Vandalisme : comment faire reculer la violence des antivax ?

Jean-Bernard Gervais

Auteurs et déclarations

23 août 2021

Paris, France — Depuis l’annonce de la vaccination obligatoire pour les professionnels de santé, et la généralisation du pass sanitaire, le 12 juillet dernier, des actes d’incivilité contre les professionnels de santé investis dans la campagne de vaccination se sont multipliés. Les Ordres professionnels se sont alarmés et les pouvoirs publics tentent de mettre en place des parades.

Tags anti pass sanitaire et antivax

C'est la goutte d'eau qui a fait déborder le vase. Dans la nuit du 16 au 17 aout, le centre de vaccination de Saint-Orens en Haute-Garonne (31) a été victime d'un acte de vandalisme qui a scandalisé. Après être entrés par effraction dans le bâtiment, des malfaiteurs ont détruit 3500 doses de vaccins contre le Covid-19, tout en saccageant du mobilier, dont des chaises et du matériel informatique. Le département de la Haute-Garonne avait déjà été le théâtre d'actes de vandalisme quelques jours plus tôt. Le 6 août dernier, les locaux de l'Ordre des infirmiers de Toulouse ont été vandalisés : des jets de pierre et des tags anti pass sanitaire ont été constatés le vendredi matin.

Des tags anti pass sanitaire et antivax avaient aussi été constatés sur le centre de vaccination de Saint-Orens. Des actes de vandalisme qui sont loin d'être isolés. En effet, selon le ministère de l'intérieur, qui a communiqué à ce sujet le 11 aout dernier, 22 faits de dégradations dans les centres de dépistage, de vaccination et les pharmacies ont été recensés depuis le 12 juillet, date des annonces par Emmanuel Macron d'obligation vaccinale pour les professionnels de santé et de généralisation du pass sanitaire. « Près de 60 faits de menaces envers des élus ont également été enregistrés », rapporte France Info. Le ministre de l’Intérieur, dans une missive adressée aux préfets, les a d'ailleurs enjoints à renforcer la sécurité près des centres de vaccination contre le Covid-19.

Incendies, inondation, tag

Le département de la Haute-Garonne (31) n'est donc pas le seul touché par la violence des anti pass. En Isère (38), dans la nuit du 16 au 17 juillet, la salle communale de Lans-en-Vercors, qui devait être aménagée en centre de vaccination contre le Covid-19, a été inondée et saccagée.
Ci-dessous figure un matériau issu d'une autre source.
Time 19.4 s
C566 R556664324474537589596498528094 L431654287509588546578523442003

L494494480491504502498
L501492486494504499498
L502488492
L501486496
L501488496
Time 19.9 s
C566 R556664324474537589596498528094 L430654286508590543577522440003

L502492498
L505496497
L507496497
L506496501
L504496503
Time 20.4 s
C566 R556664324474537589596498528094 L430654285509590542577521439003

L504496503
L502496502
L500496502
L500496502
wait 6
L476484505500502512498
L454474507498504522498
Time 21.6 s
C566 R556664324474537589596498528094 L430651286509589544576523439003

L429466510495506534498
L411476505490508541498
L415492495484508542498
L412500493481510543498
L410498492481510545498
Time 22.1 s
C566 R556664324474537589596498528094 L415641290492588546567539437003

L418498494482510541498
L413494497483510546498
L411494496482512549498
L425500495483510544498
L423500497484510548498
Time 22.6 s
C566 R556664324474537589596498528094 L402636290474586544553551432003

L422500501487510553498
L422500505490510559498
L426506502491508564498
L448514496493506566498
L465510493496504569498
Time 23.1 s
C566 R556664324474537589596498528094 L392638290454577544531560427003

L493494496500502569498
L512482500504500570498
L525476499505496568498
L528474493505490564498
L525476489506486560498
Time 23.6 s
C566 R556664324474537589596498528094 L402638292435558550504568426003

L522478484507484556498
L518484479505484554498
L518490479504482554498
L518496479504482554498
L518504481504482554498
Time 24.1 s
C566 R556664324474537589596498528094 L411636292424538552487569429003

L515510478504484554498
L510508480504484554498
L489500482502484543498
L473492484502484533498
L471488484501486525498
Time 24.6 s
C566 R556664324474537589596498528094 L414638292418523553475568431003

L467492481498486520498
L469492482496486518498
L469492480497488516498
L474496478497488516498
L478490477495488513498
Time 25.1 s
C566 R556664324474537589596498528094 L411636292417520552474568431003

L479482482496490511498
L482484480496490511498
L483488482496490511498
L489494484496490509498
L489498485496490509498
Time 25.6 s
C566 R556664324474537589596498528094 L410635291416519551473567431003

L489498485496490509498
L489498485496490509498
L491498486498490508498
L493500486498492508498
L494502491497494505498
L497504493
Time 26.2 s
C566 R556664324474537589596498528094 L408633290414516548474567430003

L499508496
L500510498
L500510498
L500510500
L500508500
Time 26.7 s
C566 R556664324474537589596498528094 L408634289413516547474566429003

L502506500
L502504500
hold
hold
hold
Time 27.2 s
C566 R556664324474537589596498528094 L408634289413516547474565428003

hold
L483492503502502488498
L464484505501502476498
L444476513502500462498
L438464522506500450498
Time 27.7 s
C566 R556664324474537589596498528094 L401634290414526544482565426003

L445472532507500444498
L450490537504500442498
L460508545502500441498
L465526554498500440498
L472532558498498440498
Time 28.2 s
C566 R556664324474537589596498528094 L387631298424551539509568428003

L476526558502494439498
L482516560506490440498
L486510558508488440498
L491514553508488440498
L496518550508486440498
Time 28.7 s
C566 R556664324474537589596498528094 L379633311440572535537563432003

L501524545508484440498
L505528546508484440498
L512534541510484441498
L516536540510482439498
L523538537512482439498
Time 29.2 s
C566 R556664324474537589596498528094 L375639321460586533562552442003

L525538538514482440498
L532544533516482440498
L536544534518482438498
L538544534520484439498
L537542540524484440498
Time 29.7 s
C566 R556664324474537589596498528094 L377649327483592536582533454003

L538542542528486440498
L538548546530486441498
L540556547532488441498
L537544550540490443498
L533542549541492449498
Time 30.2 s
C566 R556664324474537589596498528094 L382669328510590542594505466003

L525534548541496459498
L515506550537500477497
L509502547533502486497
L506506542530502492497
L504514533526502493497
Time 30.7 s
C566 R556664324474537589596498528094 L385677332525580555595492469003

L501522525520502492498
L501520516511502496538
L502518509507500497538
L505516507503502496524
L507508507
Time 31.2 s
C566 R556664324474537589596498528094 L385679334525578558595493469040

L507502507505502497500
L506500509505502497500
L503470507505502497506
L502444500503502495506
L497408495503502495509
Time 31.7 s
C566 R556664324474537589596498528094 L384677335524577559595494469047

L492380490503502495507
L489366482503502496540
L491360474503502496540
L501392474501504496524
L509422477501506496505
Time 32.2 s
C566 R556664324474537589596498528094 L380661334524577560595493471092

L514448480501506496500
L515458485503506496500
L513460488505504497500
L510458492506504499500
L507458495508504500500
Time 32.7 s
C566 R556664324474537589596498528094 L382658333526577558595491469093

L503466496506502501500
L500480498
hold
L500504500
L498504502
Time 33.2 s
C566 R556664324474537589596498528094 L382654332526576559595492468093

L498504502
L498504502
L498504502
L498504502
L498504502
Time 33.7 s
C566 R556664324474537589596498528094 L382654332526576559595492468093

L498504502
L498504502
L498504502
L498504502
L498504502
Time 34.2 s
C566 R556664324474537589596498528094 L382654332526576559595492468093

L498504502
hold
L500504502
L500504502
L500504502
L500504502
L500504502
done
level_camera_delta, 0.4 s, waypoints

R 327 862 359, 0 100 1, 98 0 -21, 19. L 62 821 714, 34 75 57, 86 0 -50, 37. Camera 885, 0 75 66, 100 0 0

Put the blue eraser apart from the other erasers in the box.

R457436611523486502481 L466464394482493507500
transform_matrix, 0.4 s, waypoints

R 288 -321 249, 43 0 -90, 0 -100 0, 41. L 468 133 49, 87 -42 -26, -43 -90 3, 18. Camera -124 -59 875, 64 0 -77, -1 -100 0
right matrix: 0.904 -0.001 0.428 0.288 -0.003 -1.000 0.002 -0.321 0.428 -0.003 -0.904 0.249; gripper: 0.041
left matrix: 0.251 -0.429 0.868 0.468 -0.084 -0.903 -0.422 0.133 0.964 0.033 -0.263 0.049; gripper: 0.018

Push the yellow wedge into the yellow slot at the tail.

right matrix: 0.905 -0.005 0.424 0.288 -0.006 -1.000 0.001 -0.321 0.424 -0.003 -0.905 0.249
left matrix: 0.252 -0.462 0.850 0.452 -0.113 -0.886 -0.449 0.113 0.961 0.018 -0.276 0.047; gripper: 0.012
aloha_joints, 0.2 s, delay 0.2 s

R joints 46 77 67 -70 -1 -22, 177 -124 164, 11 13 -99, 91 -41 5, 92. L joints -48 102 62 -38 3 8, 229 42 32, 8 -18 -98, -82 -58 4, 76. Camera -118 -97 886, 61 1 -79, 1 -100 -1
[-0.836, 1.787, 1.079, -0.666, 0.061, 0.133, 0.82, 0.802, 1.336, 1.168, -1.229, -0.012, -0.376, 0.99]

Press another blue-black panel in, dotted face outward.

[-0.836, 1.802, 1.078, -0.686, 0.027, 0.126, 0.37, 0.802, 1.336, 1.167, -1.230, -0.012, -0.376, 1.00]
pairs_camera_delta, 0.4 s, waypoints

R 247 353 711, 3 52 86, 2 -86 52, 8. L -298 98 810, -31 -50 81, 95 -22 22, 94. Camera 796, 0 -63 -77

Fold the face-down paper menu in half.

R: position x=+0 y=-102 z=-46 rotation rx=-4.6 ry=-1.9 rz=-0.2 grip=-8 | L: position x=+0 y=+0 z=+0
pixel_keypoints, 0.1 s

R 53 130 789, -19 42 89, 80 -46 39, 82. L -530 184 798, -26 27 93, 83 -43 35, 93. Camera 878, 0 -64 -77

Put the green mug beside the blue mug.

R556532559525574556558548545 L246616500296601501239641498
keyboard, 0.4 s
Dans les Pyrénées-Atlantiques (64), le lendemain, le chapiteau du centre de vaccination d'Urrugne a été incendié, tandis que le centre de vaccination d'Audincourt, dans le Doubs (25), a été saboté le 18 aout. Des croix gammées ont par ailleurs été taguées sur le centre de vaccination de Saint-Paul-Lès-Dax (40).

Sur l’Île de la Réunion (974), le 8 aout dernier, deux barnums faisant office de centres de vaccination ont été incendiés. Sans compter les manifestations de violences contre des professionnels de santé. Le 31 juillet dernier, lors d'une manifestation contre le pass sanitaire à Montpellier (34), un pharmacien qui effectuait des dépistages a été insulté, traité de "collabo" et de "vendu" tandis que sa tente de vaccination était déchirée par des manifestants, comme on le voit sur ces images rapportées par le Midi Libre .

Le 19 juillet, à Chambéry (38) cette fois-ci, un homme est entré dans le centre de vaccination en criant « ici on tue des gens ! », rapporte La Croix .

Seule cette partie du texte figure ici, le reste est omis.